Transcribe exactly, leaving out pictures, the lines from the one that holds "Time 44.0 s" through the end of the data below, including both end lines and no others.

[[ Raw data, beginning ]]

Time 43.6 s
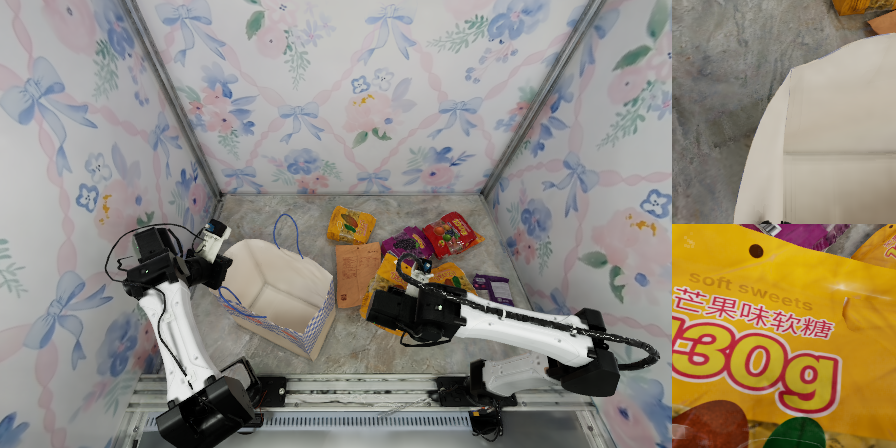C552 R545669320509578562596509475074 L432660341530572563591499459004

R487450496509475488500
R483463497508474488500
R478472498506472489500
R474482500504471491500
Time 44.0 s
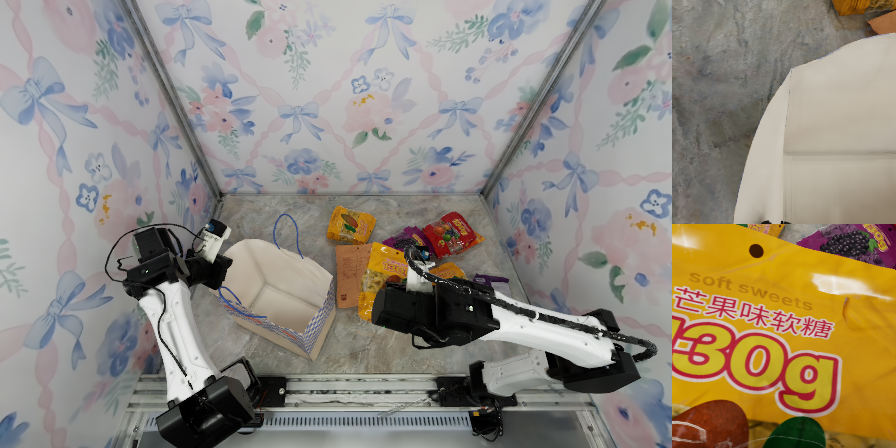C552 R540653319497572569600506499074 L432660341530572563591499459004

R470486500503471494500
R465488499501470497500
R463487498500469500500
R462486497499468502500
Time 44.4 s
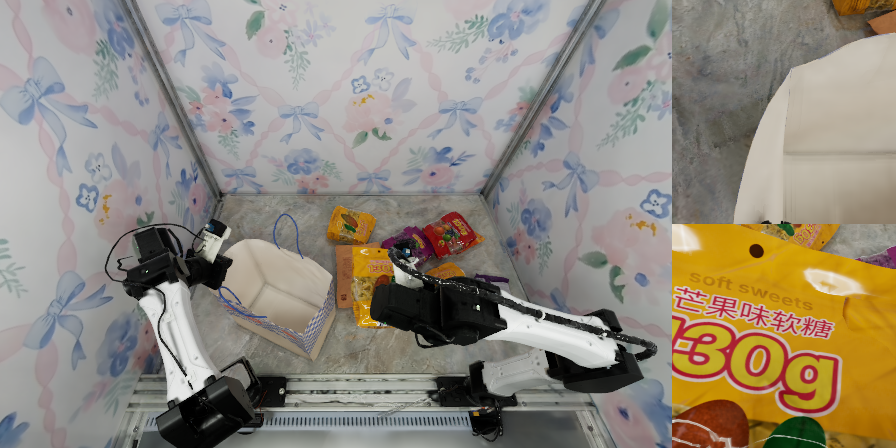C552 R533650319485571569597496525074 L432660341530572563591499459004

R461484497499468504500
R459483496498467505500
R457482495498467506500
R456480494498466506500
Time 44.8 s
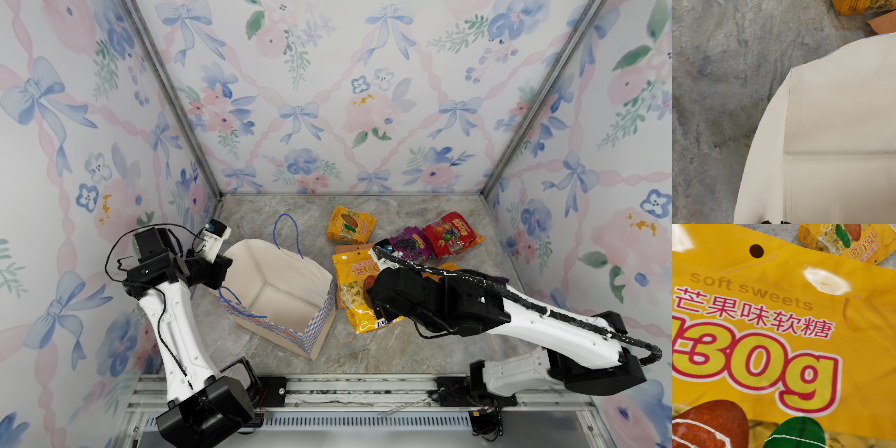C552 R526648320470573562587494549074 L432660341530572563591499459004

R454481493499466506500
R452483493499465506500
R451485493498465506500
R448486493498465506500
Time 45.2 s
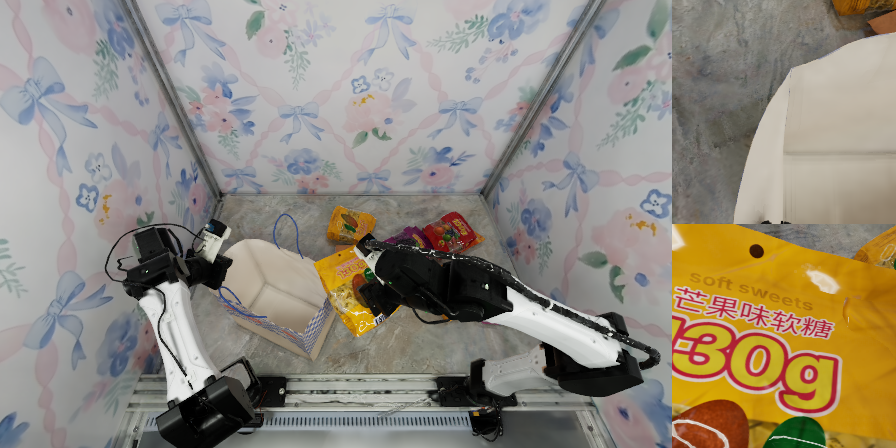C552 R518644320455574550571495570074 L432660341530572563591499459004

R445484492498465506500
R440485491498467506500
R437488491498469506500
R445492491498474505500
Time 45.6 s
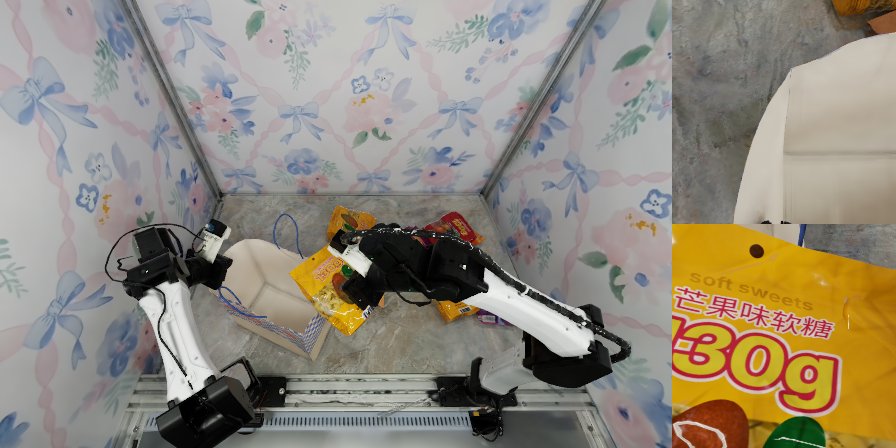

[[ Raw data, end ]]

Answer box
Time 44.0 s
C552 R540653319497572569600506499074 L432660341530572563591499459004

R470486500503471494500
R465488499501470497500
R463487498500469500500
R462486497499468502500
Time 44.4 s
C552 R533650319485571569597496525074 L432660341530572563591499459004

R461484497499468504500
R459483496498467505500
R457482495498467506500
R456480494498466506500
Time 44.8 s
C552 R526648320470573562587494549074 L432660341530572563591499459004

R454481493499466506500
R452483493499465506500
R451485493498465506500
R448486493498465506500
Time 45.2 s
C552 R518644320455574550571495570074 L432660341530572563591499459004

R445484492498465506500
R440485491498467506500
R437488491498469506500
R445492491498474505500
Time 45.6 s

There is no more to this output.